И в животе у меня взрывается бомба, я тянусь к нему и шепчу в эти самые губы:
— Согласна, согласна, согласна…
Ночное небо кренится и валится на нас, и мы стоим, вцепившись друг в друга, придавленные его тяжестью, и не смеем перевести дыхание.
— Знаешь, — говорит он, играя моей ладонью и глядя куда-то мимо. — Я теперь понял, что ты была права. Что справедливость — не самое главное в жизни. Я вот сейчас это понял, потому что по справедливости я тебя не заслужил. Я ведь ничего особенного, ничего хорошего в жизни не сделал… А ты все равно у меня есть. Мне тебя авансом дали, понимаешь?
— Понимаю, — шепчу я, — думаю, что понимаю.
— И мама… Как она сказала этой женщине: «Прости меня!» Ведь она перед ней не виновата, она вернула то, что та у нее отняла, это было правильно и справедливо, а она все равно попросила прощения. И меня тогда как будто по голове стукнуло. Справедливым быть легко, это ничего не стоит. Куда труднее научиться прощать, быть… как это… я забыл по-русски это слово…

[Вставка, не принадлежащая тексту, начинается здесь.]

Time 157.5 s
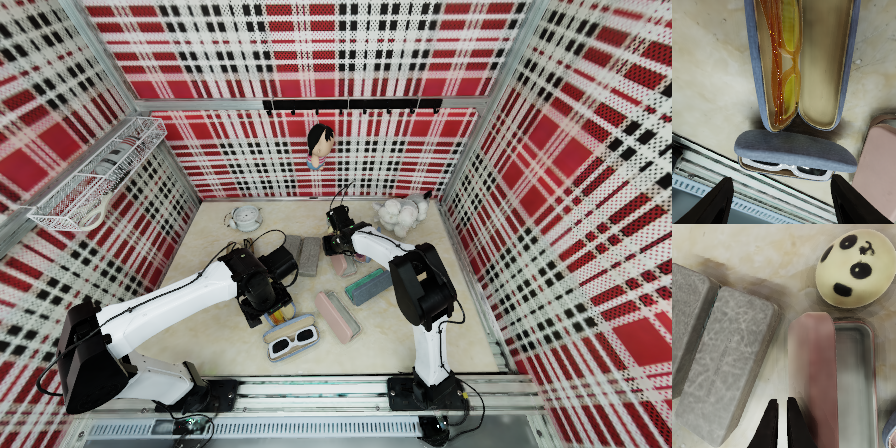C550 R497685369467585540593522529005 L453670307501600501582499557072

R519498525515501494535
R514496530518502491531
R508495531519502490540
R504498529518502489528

— Милосердие? — подсказала я.
— Да! — обрадовался он. — Оно важнее. Милосердие важнее справедливости! Завтра я пойду к маме и скажу, что мне неважно, за кем она была замужем и почему сидела в тюрьме. Я все равно люблю ее, потому что она моя мама. Она носила меня на руках, пела мне колыбельные, мазала йодом разбитые коленки… И что бы ни случилось между нами, этого никто у нас не отнимет. Она навсегда останется для меня мамой — самой любимой на свете. И я сделаю все, чтобы она была счастлива. Постараюсь найти общий язык с Евгением, если для нее это важно. Вот с завтрашнего дня и начну!